A textbook is a tool--in this case, it's an imperfect one that the teachers think they can make work. The spiraling issue doesn't concern me, per se, because the district's curriculum requirements mandate that children have certain math skills by the end of any given grade. I don't think that's going to disappear. I don't think a teacher with 20 years of experience (and that describes a lot of the teachers in this district) is going to stop being able to teach math or dumb down the curriculum. I just don't see it.
But, anyway, I suspect most of the board's come to some conclusion or another and we'll see how it goes on Tuesday. And no matter what the result, I'll just do what I always do which is to see what's being studied and discuss it enough to make sure it's being learned and understood. Along with handholding and cheerleading when there's too much frustration (and occasional pencil throwing) at the kitchen table.
Posted by parent, a resident of Another Palo Alto neighborhood, on Apr 27, 2009 at 8:04 am
New adopters don't help much since none have had much experience using it.

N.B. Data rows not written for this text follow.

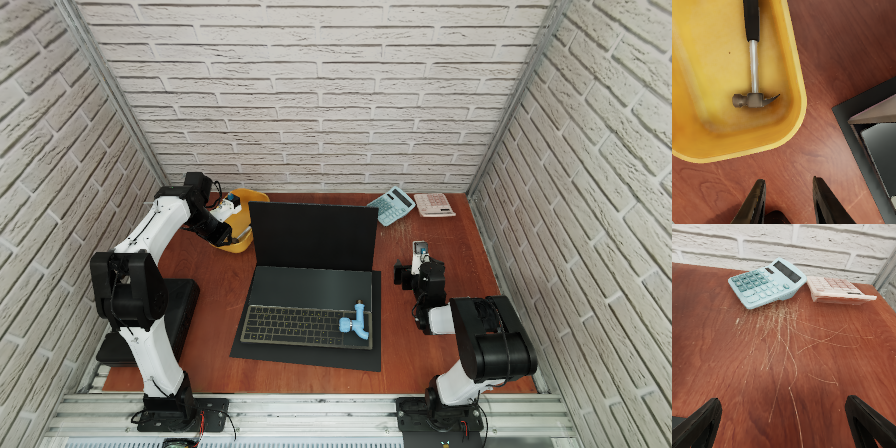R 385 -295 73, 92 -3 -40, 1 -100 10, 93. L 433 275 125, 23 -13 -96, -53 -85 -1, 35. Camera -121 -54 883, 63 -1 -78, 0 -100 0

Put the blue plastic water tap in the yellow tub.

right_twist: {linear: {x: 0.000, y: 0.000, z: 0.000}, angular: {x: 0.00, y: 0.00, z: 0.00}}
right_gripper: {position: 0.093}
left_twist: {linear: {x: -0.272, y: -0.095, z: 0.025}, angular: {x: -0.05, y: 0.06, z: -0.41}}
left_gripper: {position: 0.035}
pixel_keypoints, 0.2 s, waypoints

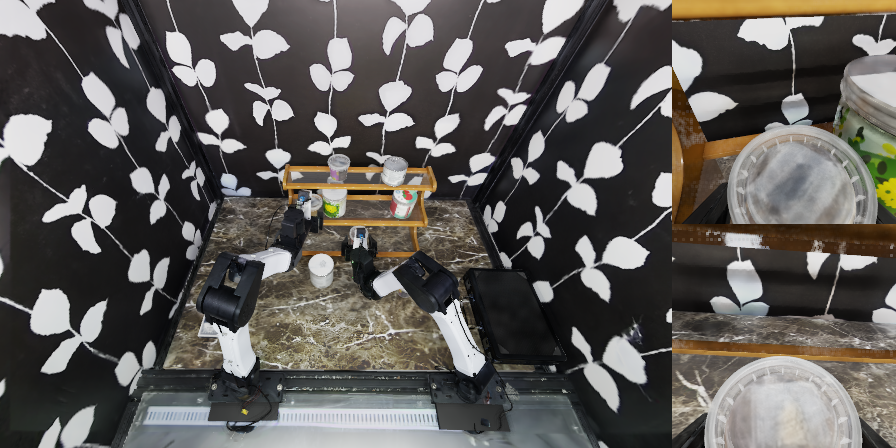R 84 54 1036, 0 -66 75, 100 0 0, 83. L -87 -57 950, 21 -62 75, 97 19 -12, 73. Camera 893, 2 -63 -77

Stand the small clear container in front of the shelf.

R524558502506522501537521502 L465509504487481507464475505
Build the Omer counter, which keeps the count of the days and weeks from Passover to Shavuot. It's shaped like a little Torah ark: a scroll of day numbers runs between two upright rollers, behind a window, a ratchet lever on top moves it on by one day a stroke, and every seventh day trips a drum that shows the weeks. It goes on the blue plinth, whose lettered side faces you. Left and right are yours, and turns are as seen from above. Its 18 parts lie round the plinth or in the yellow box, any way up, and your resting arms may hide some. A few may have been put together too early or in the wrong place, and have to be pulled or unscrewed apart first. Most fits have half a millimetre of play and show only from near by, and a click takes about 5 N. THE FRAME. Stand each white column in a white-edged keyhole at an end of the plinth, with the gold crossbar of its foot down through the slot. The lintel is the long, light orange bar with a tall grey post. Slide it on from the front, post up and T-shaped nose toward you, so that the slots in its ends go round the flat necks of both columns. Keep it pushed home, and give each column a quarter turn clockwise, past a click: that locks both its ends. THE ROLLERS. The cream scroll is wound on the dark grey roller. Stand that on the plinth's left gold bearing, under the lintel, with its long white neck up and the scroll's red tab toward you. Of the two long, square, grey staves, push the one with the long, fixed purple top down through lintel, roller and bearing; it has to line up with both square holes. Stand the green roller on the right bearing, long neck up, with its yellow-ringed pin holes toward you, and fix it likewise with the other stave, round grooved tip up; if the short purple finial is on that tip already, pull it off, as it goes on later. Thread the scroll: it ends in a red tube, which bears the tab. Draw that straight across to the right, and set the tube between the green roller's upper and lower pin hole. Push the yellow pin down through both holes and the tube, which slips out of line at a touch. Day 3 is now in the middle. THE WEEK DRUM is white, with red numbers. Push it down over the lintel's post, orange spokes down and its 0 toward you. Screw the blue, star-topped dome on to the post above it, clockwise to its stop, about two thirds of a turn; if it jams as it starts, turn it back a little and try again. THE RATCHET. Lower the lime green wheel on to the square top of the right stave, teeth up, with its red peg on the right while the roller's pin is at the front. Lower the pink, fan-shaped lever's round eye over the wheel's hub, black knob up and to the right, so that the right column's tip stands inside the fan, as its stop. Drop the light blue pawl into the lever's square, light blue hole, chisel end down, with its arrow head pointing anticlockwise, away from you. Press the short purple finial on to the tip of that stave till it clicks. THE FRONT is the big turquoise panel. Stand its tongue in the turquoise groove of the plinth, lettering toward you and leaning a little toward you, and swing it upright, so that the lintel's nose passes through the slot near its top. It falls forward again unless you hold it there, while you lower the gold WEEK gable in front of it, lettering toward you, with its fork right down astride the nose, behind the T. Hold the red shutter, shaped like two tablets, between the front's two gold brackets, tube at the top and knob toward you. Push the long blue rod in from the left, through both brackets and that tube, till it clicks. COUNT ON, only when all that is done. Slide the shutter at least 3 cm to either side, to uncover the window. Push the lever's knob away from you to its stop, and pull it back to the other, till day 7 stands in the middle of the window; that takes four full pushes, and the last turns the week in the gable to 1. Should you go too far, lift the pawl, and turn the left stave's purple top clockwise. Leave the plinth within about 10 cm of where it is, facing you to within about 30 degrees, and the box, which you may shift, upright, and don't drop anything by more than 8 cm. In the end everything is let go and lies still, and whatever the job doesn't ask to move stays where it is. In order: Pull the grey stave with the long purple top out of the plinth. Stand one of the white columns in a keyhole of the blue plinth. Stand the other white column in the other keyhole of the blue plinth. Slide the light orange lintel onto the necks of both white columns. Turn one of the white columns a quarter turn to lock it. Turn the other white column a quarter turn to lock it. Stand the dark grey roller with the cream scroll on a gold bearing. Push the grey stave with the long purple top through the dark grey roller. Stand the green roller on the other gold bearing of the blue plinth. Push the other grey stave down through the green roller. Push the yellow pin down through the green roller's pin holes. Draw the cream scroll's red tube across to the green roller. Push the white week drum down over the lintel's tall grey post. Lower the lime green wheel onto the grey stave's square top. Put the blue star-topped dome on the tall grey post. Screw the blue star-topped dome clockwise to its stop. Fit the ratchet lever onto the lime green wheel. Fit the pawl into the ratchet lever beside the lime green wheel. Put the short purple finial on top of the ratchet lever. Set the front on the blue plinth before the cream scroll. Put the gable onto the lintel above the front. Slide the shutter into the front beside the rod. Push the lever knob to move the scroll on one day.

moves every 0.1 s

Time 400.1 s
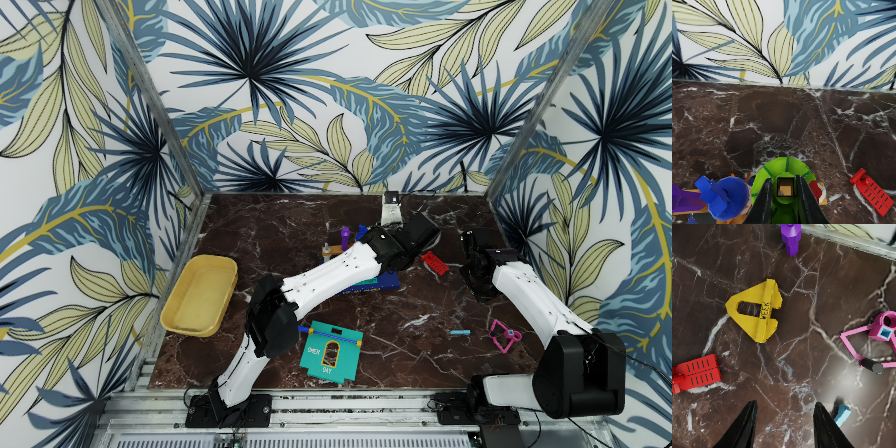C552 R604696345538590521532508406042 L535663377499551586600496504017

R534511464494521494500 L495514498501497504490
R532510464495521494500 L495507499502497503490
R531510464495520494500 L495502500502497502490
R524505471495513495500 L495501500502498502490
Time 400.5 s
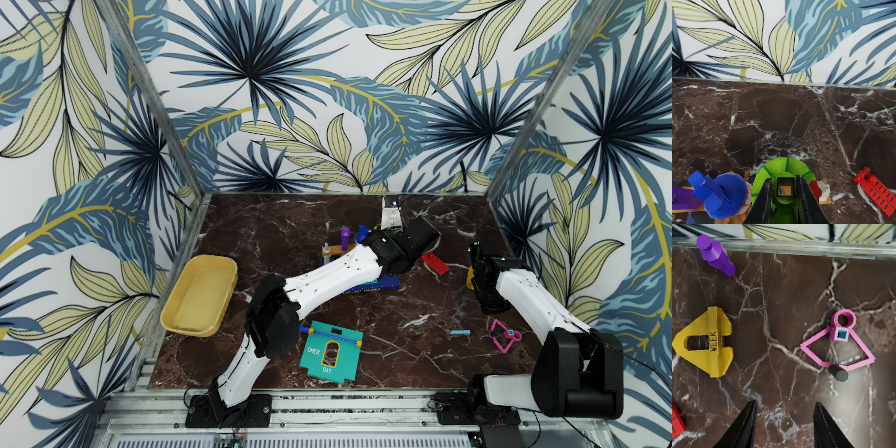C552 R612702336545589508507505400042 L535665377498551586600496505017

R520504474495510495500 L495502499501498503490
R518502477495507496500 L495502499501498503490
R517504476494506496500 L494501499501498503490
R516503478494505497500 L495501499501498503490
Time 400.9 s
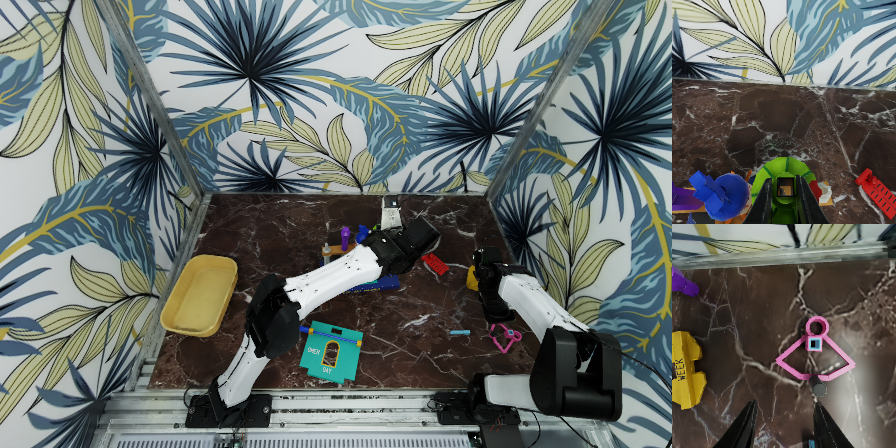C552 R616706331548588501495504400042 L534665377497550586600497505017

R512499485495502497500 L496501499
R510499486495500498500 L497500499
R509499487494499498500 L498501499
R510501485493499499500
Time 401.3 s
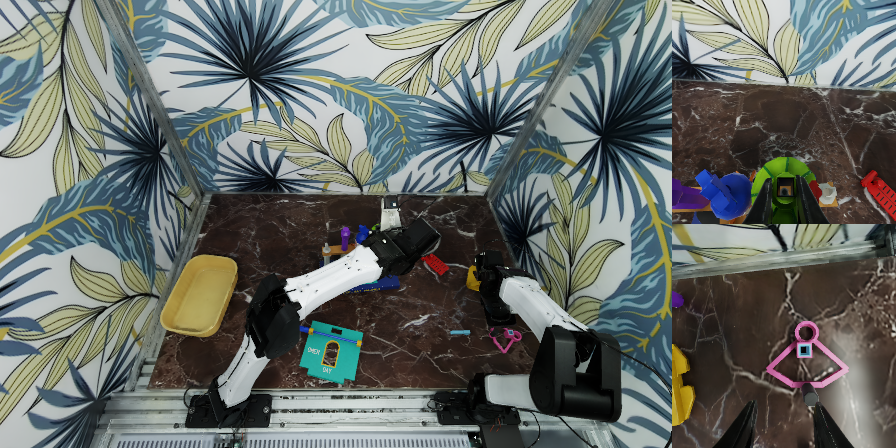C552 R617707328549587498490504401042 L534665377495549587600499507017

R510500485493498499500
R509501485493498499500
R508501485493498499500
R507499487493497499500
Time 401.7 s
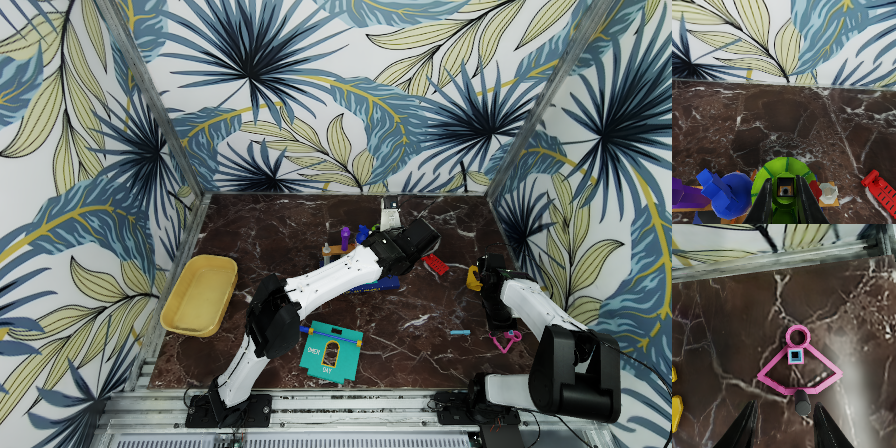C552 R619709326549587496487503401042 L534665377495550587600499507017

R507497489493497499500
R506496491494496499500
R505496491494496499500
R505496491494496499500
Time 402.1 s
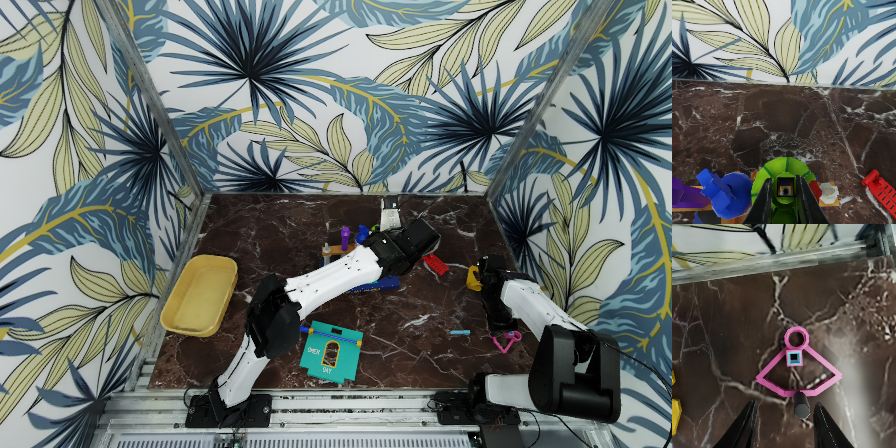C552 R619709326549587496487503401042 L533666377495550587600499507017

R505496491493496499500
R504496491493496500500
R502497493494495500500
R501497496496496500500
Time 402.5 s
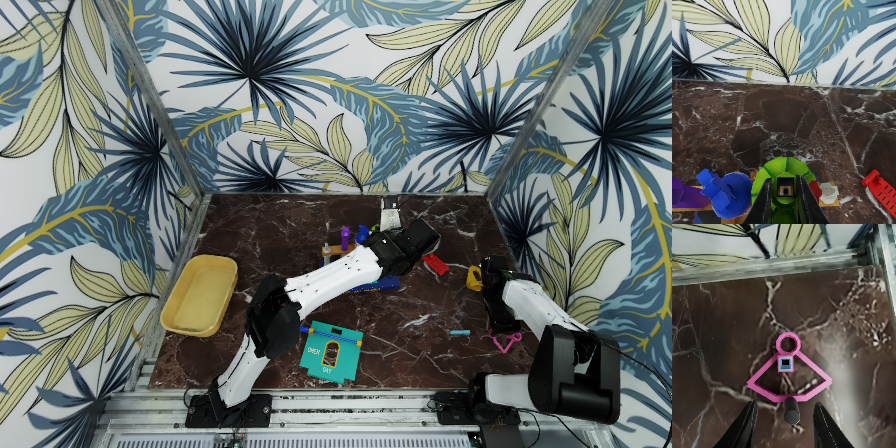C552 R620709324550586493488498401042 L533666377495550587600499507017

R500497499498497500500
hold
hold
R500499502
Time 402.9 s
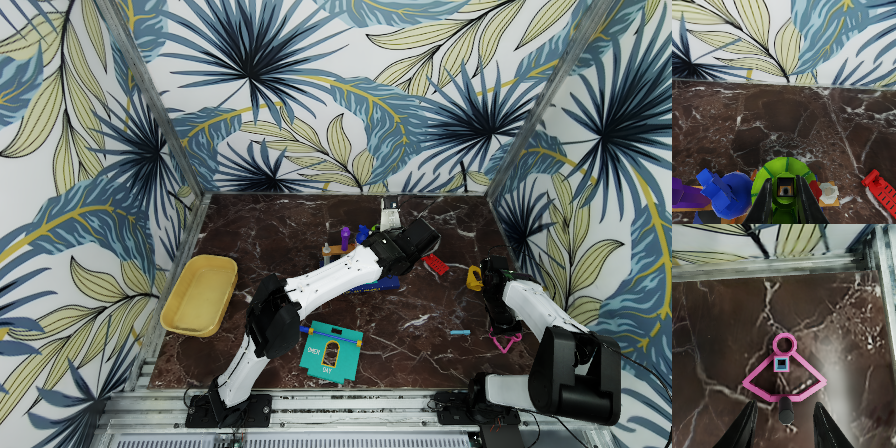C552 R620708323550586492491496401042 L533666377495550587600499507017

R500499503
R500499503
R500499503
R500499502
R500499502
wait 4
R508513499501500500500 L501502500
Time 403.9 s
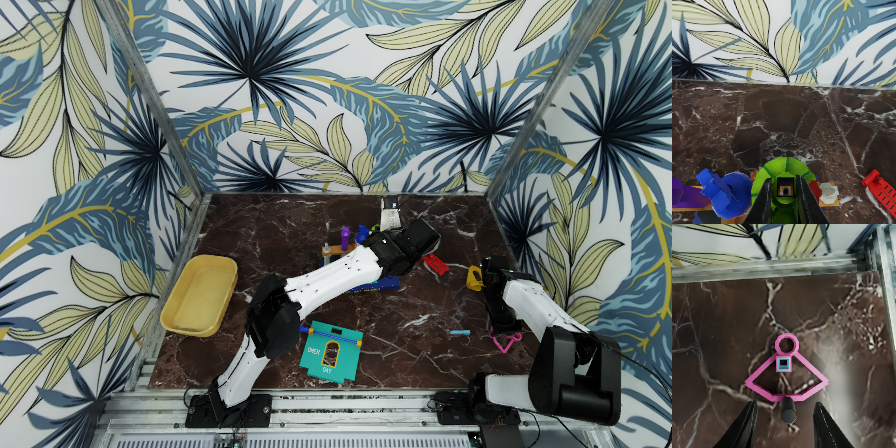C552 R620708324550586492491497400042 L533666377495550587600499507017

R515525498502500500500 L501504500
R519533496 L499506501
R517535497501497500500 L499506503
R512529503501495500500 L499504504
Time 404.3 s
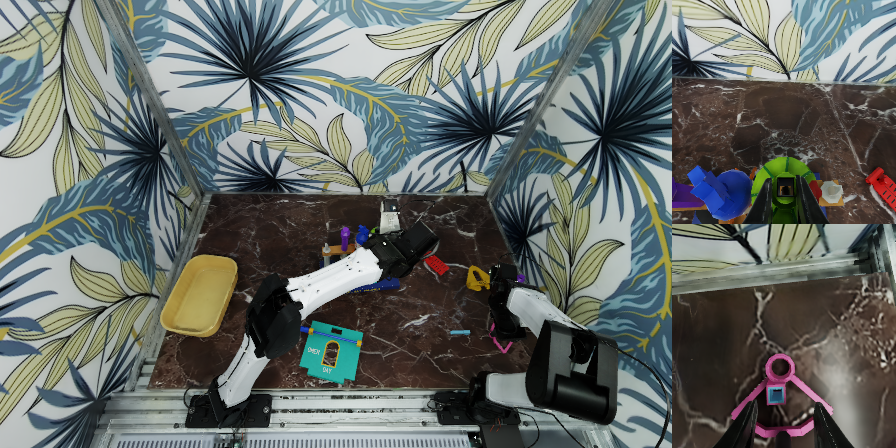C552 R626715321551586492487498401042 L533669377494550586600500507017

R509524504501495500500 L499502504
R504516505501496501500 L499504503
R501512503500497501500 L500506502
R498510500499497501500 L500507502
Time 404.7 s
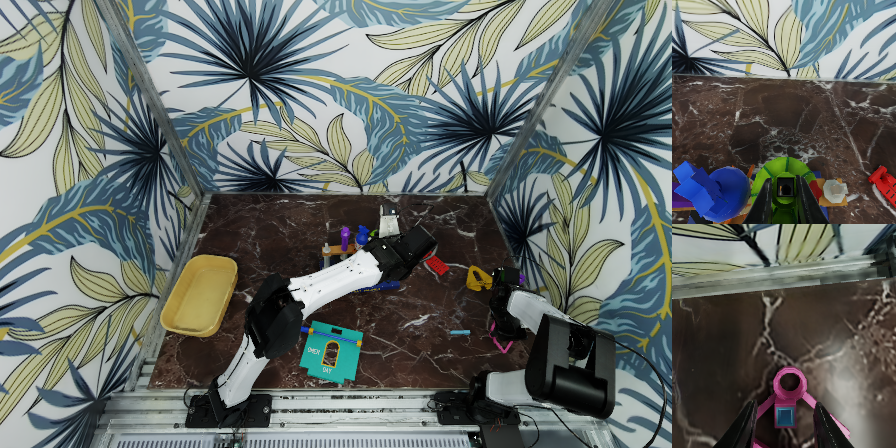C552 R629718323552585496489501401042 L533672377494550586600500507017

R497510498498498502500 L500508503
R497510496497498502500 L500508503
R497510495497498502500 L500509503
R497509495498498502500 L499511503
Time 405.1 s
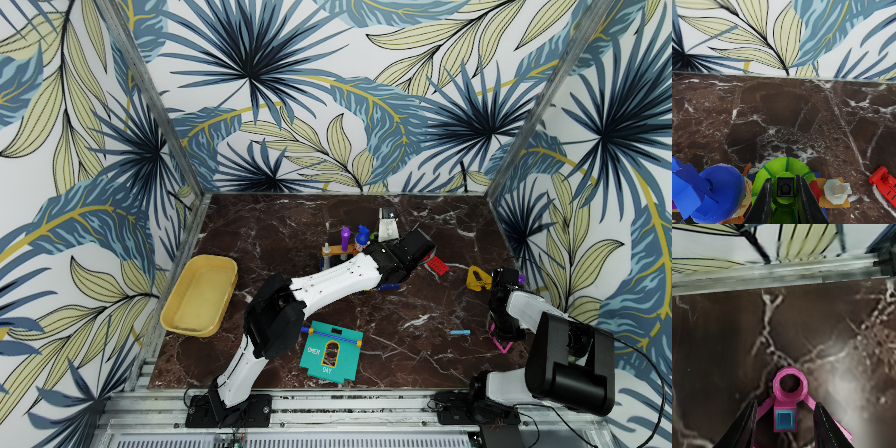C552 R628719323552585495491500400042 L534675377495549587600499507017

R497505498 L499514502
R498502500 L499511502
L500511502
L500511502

But there are 11 districts in CA that have used EDM for more than a year (out of 350 or so in the state).
The two most like us - Poway and Del Mar - dropped it because it didn't work.
Of those still using it:
- 2 are tiny school districts with tons of cash and lots of private tutoring,
- 4 are not top performing school districts even when compared to districts with similar demographics so not role models for success,
- then there is Conejo in Ventura County where the battle over EDM lead to large public school enrollment drops (it had to close two schools), large private school enrollment increases, and a new charter school parents formed because of it, and
- the rest, like us, which have not decided yet.
Check out these detailed math reports explaining why districts dropped EDM:
As for no clear cut other winner - hard to know when you pit EDM against the teachers' least favorite of five. All parents want is the closest to perfect and a book that has reliable research behind it, not EDM which creates its own research and misrepresents others' to push what we now know is an unproven and widely abhorred "specialized, niche" reform math ideology. Math has been around for eons. There are plenty of tested programs that combine the old and the new, even the awkward but apparently effective 2 textbook blend we have been using here in Palo Alto.
Yes, there are standards that need to be met but standards don't make mastery - just ask parents with kids caught in the achievement gap.
Yes, the book is a tool but it is also the roadmap; the spiral has EDM teachers driving in circles.
Yes, probably teachers with lots of experience will make it work, most likely by having it collect dust in some corner of their classroom. But we have an obligation to teach math well to our students who have new teachers too who will be replacing all those 20+ers when they retire all too soon.